9.5 Counterparts; Electronic Signatures. This Agreement may be executed in counterparts, each of which is deemed an original. Signatures delivered by electronic means (e.g., PDF, DocuSign) are binding.
9.6 Headings. Section headings are for convenience only and do not affect interpretation.
9.7 Successors & Assigns. This Agreement binds and benefits the Parties and their respective successors and permitted assigns.
9.8 Construction. The Parties participated jointly in the drafting; ambiguities shall not be construed against either Party.
10. EXECUTION BLOCK
IN WITNESS WHEREOF, the Parties have executed this Agreement as of the Effective Date.
| PLAINTIFF / RELEASOR | DEFENDANT / RELEASEE |
|---|---|
| [NAME] | [NAME / TITLE] |
| Date: __ | Date: __ |
[OPTIONAL NOTARIZATION BLOCK – use if required for structured settlements or minor approvals]
State of Idaho )
County of ______) ss.
On this ___ day of __, 20, before me, the undersigned, a Notary Public in and for said state, personally appeared [NAME], known to me to be the person whose name is subscribed to this instrument, and acknowledged that he/she executed the same for the purposes therein contained.

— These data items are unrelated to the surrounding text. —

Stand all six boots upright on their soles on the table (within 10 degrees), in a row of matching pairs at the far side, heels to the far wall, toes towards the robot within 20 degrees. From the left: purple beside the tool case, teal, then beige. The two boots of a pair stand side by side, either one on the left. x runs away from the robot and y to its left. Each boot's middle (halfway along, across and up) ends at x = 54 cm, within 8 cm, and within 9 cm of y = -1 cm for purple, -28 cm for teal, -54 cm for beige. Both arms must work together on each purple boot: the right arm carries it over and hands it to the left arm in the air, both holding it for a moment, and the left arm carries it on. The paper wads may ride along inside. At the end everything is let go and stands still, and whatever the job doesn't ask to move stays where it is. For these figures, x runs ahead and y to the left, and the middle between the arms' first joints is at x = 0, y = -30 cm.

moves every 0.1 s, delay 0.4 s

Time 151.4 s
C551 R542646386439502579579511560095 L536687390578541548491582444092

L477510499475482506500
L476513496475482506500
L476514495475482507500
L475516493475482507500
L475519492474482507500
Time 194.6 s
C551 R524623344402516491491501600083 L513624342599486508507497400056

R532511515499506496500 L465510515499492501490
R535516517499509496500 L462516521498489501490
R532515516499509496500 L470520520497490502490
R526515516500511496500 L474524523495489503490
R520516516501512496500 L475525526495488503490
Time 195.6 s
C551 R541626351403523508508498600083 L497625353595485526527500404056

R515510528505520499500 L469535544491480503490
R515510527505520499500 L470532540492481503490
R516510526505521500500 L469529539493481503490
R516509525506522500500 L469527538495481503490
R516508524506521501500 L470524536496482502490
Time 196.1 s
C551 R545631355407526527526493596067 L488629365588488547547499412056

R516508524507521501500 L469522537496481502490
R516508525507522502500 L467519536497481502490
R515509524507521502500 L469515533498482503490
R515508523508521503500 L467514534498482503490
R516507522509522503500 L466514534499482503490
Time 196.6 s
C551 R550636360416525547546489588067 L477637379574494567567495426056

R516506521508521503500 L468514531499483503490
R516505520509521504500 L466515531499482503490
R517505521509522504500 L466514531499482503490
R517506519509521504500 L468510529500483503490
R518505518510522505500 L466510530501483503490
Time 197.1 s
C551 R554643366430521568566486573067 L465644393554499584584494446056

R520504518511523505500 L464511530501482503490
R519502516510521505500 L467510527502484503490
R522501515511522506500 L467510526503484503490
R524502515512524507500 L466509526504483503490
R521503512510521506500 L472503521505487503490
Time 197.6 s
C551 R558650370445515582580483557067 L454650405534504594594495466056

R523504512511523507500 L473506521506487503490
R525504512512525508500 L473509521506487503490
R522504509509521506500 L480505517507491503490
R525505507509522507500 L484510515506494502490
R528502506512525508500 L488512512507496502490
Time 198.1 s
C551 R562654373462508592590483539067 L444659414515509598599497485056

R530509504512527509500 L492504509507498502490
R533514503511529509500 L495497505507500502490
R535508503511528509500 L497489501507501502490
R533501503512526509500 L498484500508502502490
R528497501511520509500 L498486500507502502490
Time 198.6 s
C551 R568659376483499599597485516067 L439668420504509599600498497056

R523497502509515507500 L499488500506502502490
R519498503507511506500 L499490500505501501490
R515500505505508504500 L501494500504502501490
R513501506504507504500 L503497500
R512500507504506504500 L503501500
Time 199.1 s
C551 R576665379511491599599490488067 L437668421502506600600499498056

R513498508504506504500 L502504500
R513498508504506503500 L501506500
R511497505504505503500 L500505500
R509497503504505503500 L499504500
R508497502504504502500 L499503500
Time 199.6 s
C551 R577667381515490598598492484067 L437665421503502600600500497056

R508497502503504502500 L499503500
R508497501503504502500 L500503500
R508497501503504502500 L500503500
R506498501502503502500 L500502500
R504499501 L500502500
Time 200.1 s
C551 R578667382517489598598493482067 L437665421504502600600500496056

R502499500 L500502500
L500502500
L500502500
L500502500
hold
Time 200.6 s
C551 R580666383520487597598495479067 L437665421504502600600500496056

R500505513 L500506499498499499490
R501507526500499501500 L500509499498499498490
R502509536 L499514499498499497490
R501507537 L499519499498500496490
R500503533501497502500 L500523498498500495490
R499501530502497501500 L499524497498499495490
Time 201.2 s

My commission expires: _______
Notary Public
[// GUIDANCE:
-
Minor Settlement Approval – If Releasor is a minor, insert language conditioning effectiveness on “entry of an order approving this settlement by the [Idaho District Court, Juvenile Division]” and attach the proposed petition for approval as Exhibit A.
-
Release Enforceability – Idaho courts require clear, conspicuous language to waive unknown or future claims. The broad language in §5.1(a) is intentionally bold and unconditional; maintain all-caps or bold formatting when finalizing for signature.
-
Structured Settlement Rules – For any periodic payment plan, attach (i) the annuity contract, (ii) qualified assignment documentation, and (iii) an affidavit of compliance with the Idaho Structured Settlement Protection Act as exhibits.
-
Medicare Compliance – If Releasor is or may become a Medicare beneficiary, consider adding a Medicare Set-Aside Allocation (MSA) provision and submission requirements.
-
Liens – Verify and list known lienholders in a schedule; require Releasor’s counsel to issue payoff letters prior to disbursement.
-
Service Providers – Coordinate with claims administrators and annuity brokers early to confirm funding timelines that satisfy the Payment Deadline.